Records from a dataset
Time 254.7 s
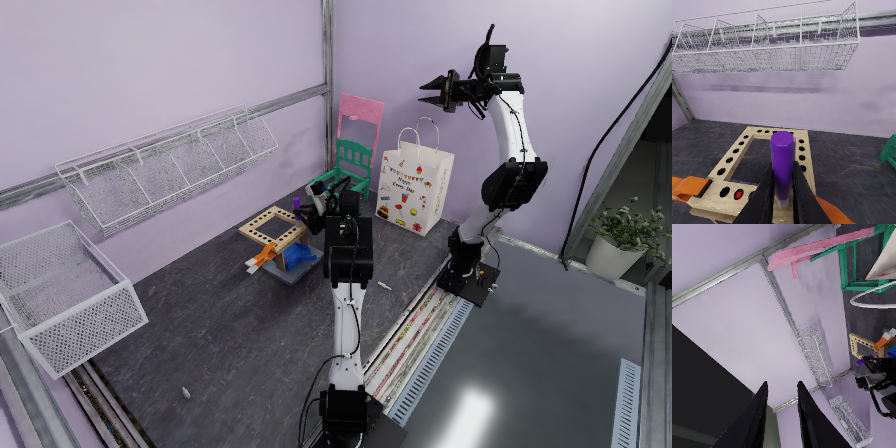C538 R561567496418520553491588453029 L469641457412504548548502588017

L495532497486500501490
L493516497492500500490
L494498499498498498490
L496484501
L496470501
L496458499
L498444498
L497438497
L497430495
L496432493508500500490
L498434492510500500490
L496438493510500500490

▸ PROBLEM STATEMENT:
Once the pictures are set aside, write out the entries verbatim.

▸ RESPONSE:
Time 254.7 s
C538 R561567496418520553491588453029 L469641457412504548548502588017

L495532497486500501490
L493516497492500500490
L494498499498498498490
L496484501
L496470501
L496458499
L498444498
L497438497
L497430495
L496432493508500500490
L498434492510500500490
L496438493510500500490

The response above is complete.